Ashoké fabric quilt
Ashoké fabric quilt
c. 2010
91 x 84.75 inches
In Nigeria, Yoruba artisans make American-style quilts for the tourist market using traditional ashoké fabrics. Customary materials for ashoké are cotton, alari (a red imported silk), and sanyan (a local wild silk). Like kente cloth from Ghana, these narrow, strip-woven textiles are stitched together to make fabric for garments, or, as in this case, to make a quilt top. The words Oluwaamin Mabayomije (“Lord Don’t Spoil My Joy”) are woven into one of the fabrics.
This quilt is showing in “From Kente to Kuba: Stitched Textiles from West and Central Africa” at the International Quilt Museum through May 12.
“From Kente to Kuba: Stitched Textiles from West and Central Africa” showcases recently acquired textiles and quilts from Ghana, Nigeria and the Democratic Republic of the Congo.
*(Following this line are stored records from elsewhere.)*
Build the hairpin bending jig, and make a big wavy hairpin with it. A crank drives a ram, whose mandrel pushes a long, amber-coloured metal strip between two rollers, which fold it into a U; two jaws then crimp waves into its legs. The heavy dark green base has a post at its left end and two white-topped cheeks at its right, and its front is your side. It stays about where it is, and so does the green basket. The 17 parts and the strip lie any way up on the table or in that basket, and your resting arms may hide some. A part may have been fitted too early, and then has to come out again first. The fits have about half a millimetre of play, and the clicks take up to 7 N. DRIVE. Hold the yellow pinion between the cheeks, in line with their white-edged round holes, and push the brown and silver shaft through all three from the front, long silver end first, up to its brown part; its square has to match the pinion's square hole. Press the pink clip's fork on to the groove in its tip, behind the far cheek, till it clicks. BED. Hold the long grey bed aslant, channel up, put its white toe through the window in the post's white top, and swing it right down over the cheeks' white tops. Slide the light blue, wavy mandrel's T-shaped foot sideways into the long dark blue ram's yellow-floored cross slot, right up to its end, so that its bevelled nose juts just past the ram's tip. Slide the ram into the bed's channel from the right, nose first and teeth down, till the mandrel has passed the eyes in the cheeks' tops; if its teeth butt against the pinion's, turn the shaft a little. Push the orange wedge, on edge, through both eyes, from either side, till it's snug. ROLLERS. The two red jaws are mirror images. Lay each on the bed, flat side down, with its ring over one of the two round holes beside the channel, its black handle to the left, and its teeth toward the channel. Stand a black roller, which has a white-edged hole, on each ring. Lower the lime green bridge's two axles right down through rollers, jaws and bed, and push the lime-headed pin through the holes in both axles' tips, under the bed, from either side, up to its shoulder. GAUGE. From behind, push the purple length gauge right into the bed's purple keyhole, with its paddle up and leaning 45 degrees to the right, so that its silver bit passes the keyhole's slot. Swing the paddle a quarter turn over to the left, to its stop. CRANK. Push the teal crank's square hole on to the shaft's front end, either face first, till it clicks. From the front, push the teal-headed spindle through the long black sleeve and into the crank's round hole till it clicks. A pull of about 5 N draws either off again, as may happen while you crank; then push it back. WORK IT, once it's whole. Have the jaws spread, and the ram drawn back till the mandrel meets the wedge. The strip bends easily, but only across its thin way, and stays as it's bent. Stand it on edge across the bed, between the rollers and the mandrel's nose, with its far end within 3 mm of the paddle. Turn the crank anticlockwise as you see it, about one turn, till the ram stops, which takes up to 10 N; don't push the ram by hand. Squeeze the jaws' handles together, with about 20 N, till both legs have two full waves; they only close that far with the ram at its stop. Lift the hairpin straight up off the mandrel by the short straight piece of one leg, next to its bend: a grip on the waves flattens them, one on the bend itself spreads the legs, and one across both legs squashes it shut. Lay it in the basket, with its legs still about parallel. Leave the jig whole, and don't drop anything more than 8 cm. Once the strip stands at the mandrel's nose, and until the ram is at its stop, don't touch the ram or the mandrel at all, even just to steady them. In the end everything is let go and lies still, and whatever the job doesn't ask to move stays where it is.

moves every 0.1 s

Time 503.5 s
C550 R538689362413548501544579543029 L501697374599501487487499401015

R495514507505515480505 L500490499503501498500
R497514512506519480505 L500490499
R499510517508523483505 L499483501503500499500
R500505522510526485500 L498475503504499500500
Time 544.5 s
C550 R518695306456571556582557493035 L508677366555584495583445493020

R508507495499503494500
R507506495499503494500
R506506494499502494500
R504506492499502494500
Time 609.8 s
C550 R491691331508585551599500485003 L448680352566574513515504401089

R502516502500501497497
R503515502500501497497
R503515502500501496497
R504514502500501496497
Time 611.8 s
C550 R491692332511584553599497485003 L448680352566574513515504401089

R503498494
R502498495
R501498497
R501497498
While not all works on view will be quilts, each will showcase related stitching techniques such as piecing and appliqué.
“The exhibition puts quiltmaking into a larger global context,” said Marin Hanson, curator of international collections. “It shows the relationship between what we are most familiar with, in terms of American quilts and quiltmaking, and links them with the larger world of textile creation. It also explains how they are significant textiles in their own right, within their own countries and in a cross-cultural context.”
This exhibition marks the first time the museum has shown a significant collection of works made on the African continent.